Looking up, she saw that an Imperial Guard ship was approaching this position. I’d better hurry.
There was only one place left to look: the aircar itself. Climbing over debris, she pushed her way into it, jumping over burning consoles, coughing half a dozen times as she inhaled smoke. She cursed herself for not holding her breath, as she knew full well what kind of damage that smoke and heat would do to her throat and lungs, but done was done. She had to find the pilot—if he was alive, he needed to answer for his crime. If he was dead, then he already had.
She found him draped over the flight console. He had no pulse and wasn’t breathing. She pried open his eyelids, and both pupils were dilated.
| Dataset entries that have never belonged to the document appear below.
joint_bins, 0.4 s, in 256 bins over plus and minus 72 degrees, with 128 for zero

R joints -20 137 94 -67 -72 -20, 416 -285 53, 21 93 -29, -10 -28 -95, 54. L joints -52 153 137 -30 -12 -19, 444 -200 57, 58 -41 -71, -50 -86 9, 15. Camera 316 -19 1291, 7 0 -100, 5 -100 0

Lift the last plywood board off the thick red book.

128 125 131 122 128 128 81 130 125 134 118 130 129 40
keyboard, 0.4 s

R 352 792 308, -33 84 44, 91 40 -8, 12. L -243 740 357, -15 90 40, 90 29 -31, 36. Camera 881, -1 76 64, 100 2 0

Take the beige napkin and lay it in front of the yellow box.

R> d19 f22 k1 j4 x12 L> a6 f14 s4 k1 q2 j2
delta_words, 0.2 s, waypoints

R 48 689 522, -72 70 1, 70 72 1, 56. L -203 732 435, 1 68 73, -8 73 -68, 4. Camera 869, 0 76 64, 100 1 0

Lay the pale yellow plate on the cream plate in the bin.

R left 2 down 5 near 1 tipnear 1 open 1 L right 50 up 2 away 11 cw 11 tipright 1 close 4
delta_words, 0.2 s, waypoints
That gave her pause. Pupillary dilatation normally did not occur for approximately seven hours postmortem. If his pupils are blown now, it could be herniation of the brain stem through the foramen magnum. An intracranial bleed?
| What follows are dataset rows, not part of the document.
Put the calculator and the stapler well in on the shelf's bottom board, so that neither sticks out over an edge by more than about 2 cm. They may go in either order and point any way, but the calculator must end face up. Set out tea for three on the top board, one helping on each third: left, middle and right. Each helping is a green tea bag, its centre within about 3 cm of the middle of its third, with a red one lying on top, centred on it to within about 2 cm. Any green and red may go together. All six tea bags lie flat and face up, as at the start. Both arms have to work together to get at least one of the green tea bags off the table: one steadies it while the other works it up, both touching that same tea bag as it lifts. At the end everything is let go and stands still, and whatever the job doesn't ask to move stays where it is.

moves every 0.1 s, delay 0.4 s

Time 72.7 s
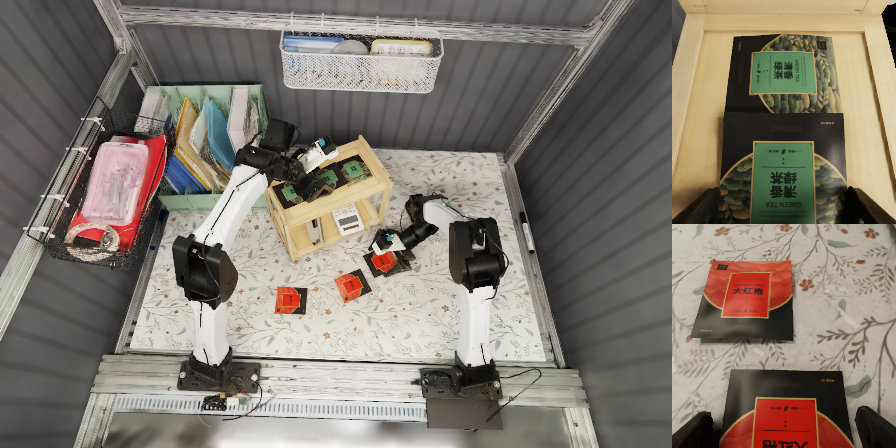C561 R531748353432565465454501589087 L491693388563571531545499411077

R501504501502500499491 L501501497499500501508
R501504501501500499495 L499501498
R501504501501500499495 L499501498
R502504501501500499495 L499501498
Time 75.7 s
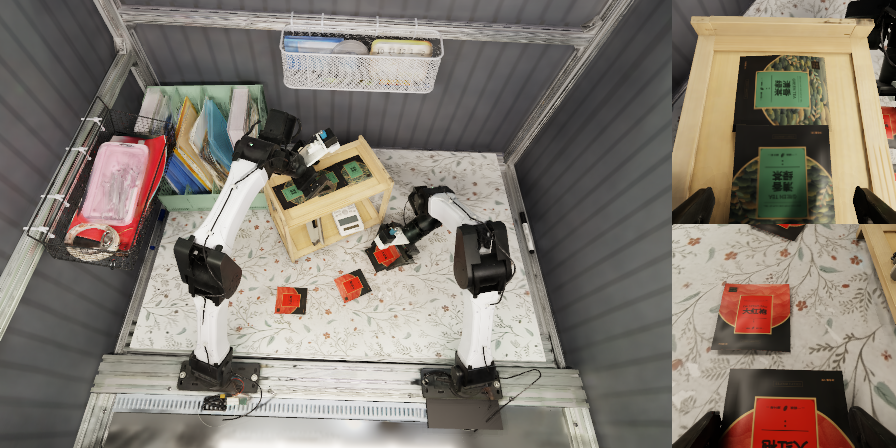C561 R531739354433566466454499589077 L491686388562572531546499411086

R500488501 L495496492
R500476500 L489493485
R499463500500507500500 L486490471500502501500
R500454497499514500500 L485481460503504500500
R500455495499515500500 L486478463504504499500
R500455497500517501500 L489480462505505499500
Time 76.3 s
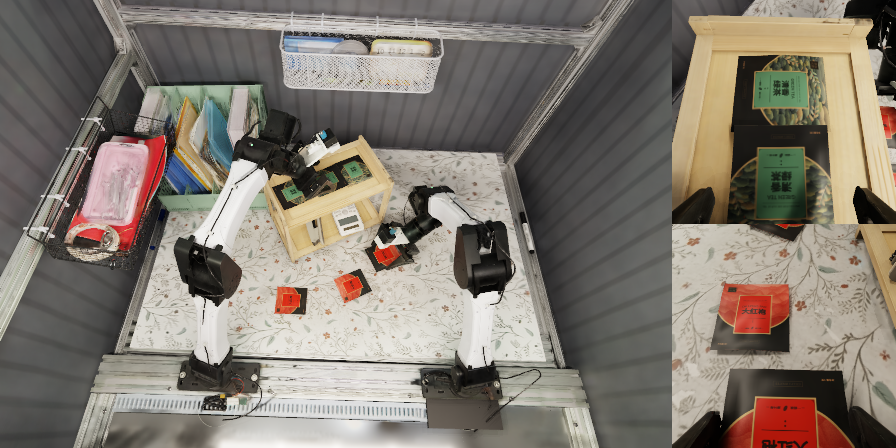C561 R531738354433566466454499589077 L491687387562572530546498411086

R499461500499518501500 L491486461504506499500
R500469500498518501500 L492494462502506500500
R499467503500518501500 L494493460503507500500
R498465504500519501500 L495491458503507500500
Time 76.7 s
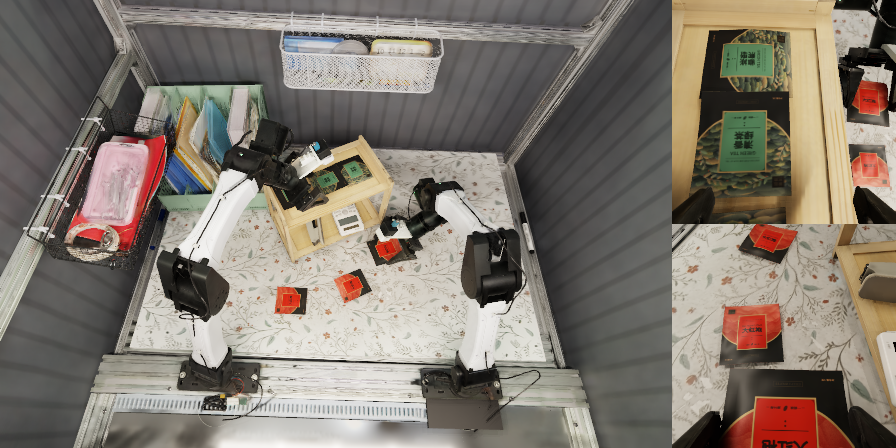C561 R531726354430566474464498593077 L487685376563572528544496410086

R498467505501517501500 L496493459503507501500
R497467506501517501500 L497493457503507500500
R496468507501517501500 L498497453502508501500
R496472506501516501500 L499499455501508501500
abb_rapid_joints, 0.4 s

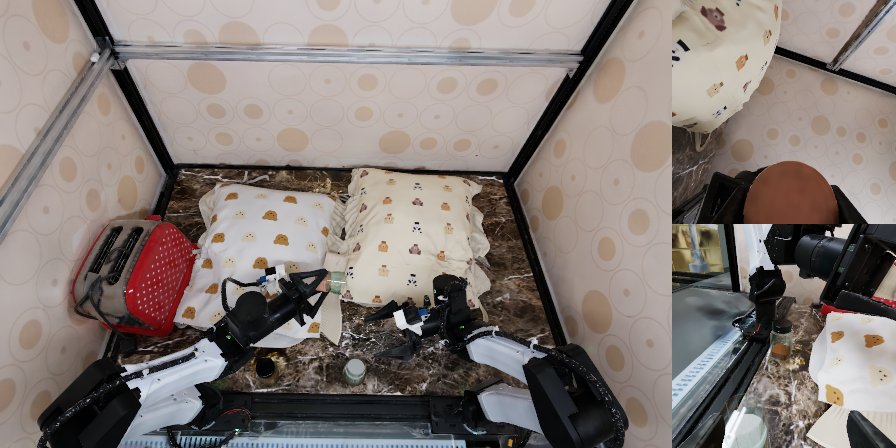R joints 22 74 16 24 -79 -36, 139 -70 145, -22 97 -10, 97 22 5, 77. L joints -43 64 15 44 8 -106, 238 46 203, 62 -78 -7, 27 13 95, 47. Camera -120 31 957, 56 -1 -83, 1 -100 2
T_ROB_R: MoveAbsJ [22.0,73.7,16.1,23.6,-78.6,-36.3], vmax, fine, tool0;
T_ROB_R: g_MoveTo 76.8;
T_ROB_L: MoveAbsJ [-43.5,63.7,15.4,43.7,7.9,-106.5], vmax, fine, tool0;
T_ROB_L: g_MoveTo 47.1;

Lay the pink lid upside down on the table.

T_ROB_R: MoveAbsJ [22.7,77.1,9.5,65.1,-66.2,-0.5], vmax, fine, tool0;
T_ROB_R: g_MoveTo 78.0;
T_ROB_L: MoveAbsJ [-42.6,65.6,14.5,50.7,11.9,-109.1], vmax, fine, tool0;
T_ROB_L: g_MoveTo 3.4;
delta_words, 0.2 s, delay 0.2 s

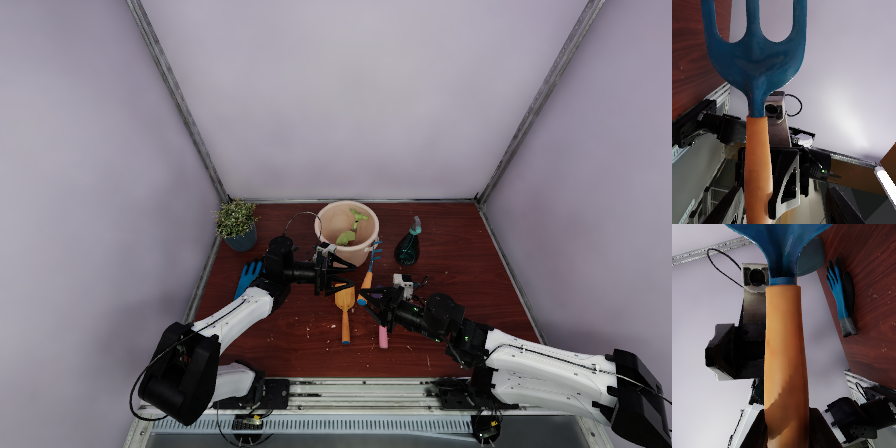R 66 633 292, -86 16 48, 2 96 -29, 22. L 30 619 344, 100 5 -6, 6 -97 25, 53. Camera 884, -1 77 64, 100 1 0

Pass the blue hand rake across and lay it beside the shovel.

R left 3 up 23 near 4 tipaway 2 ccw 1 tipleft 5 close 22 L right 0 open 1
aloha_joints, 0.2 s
She swept her eyes over the surrounding area: the console, the viewscreen (currently showing the static of a destroyed image translator), the chair. Of course, there was no restraining harness—that was a battle even she gave up fighting. She saw no sign of an impact on any of the bulkheads or equipment.
Lightly brushing aside the pilot’s shock of black hair, she saw a stellate bursting of the skin along his crest. A moment later, she was able to pick out a minute stain of blood amid the static on the viewscreen. The wound itself showed only oozing, nothing that suggested a massive bleed. But head wounds bled insanely. Which means his heart had stopped pumping prior to his impact with the viewscreen. The impact itself was certainly enough to kill him all by itself. And then there were the blown pupils…
So perhaps an intracranial bleed, something that would create enough pressure that the only direction the brain could go is down. A herniation of the brain stem through the foramen magnum, and death would’ve been nearly instantaneous—no chance for him even to react.
To make matters worse, this wasn’t just some Klingon flying an aircar into a building. He wore Defense Force armor and had the rank insignia of a captain. Under other circumstances, she might be willing to let the flames consume his unworthy corpse, but all was not as it appeared here. She needed to perform a proper autopsy, one that she knew would not happen unless she took it upon herself.